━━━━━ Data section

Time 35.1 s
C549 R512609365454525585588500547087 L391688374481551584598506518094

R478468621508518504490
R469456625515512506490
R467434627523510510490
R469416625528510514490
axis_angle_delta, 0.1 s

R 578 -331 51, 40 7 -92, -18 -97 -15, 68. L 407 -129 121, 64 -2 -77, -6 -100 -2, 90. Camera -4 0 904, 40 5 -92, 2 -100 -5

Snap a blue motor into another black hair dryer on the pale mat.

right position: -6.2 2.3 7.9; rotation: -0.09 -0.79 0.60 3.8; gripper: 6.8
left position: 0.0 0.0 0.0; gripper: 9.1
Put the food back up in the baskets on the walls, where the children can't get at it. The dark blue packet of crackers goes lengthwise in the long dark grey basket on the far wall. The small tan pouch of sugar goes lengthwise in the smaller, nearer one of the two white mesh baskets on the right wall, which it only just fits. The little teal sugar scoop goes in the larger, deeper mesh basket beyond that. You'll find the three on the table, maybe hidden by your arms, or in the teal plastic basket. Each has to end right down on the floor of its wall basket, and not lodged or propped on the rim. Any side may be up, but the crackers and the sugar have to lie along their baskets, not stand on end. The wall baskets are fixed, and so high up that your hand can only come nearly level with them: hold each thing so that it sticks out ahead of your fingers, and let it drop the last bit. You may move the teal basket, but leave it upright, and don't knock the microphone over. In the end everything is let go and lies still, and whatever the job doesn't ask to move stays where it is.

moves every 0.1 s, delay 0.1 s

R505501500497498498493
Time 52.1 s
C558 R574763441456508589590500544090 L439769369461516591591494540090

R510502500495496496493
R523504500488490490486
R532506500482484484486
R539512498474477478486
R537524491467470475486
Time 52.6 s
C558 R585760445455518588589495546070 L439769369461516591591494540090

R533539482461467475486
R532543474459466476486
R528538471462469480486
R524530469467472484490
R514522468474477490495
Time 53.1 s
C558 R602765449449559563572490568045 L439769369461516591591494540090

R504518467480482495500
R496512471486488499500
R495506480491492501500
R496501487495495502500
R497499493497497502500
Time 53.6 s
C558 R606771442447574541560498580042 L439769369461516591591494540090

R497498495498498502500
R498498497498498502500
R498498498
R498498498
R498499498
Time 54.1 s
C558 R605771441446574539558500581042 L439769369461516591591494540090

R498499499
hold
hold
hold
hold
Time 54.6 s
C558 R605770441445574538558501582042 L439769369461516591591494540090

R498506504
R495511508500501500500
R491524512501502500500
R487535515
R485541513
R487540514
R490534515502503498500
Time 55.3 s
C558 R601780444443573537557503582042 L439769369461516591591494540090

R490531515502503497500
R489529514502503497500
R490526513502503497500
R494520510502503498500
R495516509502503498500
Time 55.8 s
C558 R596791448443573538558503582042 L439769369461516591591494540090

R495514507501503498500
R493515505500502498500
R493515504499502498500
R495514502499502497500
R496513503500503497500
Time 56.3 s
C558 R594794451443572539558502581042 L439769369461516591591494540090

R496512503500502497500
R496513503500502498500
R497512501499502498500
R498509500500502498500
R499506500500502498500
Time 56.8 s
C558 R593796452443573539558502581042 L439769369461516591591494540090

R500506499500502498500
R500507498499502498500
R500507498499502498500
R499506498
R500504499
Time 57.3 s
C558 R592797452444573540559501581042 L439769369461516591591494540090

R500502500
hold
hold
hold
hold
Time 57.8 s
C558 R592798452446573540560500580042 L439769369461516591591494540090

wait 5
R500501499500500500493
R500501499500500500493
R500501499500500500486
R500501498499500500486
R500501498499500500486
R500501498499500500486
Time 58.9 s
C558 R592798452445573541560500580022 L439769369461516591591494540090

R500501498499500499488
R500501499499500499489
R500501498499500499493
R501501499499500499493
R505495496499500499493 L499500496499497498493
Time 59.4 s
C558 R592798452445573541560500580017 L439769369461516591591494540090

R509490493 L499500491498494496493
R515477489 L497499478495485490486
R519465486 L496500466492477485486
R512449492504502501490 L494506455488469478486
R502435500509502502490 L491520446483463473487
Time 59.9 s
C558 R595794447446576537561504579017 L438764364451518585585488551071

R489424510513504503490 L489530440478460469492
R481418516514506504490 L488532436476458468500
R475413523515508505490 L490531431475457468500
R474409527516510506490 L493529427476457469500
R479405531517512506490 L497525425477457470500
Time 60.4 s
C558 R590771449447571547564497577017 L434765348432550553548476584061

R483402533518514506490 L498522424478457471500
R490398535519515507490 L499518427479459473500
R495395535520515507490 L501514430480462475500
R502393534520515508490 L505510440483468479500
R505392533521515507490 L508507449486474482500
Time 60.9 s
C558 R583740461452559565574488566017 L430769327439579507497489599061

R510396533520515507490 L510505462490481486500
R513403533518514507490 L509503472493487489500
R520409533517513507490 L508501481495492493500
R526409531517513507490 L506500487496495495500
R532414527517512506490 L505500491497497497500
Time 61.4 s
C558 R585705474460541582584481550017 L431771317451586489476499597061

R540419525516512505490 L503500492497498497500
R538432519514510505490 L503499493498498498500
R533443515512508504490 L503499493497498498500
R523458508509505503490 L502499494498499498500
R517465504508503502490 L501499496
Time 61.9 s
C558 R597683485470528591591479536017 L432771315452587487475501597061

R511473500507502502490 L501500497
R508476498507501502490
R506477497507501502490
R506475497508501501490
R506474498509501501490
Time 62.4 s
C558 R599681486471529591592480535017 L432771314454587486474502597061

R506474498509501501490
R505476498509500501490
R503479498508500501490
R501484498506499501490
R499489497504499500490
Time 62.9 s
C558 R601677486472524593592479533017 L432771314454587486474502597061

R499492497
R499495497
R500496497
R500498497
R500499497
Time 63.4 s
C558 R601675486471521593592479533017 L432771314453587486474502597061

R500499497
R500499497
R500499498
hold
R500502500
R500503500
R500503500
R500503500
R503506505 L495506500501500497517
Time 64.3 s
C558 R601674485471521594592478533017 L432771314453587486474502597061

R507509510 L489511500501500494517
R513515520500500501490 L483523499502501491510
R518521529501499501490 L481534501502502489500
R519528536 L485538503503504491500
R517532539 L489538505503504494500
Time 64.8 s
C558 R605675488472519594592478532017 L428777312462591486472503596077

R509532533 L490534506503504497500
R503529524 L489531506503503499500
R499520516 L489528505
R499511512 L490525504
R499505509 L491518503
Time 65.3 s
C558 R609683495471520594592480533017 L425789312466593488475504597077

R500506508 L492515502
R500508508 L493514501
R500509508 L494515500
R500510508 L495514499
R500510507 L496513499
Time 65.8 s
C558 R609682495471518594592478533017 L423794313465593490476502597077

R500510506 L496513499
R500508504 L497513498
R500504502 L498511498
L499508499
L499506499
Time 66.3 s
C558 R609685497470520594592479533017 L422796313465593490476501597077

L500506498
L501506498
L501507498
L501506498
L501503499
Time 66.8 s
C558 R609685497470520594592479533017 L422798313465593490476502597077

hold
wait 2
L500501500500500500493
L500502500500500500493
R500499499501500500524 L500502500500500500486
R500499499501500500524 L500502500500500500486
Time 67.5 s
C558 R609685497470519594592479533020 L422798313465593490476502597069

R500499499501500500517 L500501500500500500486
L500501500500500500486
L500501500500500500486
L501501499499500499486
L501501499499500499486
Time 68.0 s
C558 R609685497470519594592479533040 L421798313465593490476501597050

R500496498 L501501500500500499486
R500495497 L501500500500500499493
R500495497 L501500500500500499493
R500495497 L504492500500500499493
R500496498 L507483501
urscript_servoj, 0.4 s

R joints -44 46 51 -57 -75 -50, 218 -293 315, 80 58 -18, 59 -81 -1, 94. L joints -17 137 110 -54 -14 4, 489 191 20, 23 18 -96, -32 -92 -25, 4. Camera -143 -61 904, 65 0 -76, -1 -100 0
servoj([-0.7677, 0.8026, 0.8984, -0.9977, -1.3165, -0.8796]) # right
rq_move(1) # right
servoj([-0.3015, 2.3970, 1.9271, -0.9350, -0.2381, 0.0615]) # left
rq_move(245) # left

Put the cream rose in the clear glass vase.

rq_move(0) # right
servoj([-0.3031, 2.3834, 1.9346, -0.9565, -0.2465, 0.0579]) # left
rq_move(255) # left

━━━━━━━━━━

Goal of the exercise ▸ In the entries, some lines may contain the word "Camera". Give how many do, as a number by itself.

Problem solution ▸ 2